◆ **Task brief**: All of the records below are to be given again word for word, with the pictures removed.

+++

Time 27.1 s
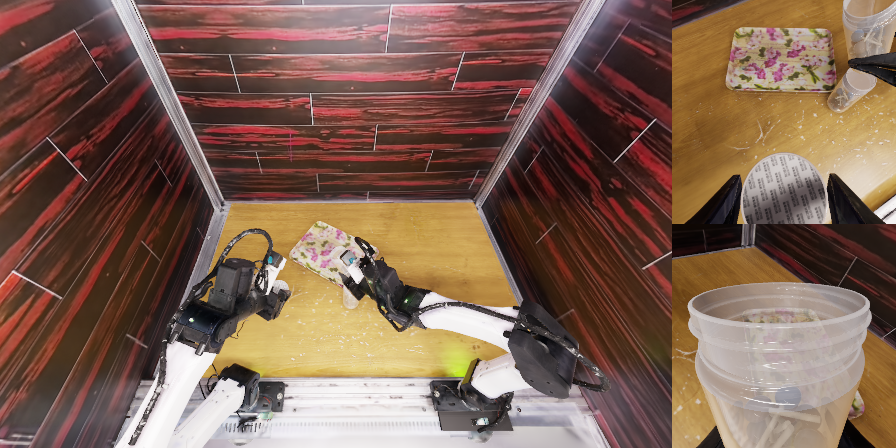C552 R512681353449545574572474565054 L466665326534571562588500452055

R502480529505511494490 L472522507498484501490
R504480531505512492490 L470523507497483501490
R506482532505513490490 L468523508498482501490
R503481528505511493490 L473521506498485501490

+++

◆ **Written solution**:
Time 27.1 s
C552 R512681353449545574572474565054 L466665326534571562588500452055

R502480529505511494490 L472522507498484501490
R504480531505512492490 L470523507497483501490
R506482532505513490490 L468523508498482501490
R503481528505511493490 L473521506498485501490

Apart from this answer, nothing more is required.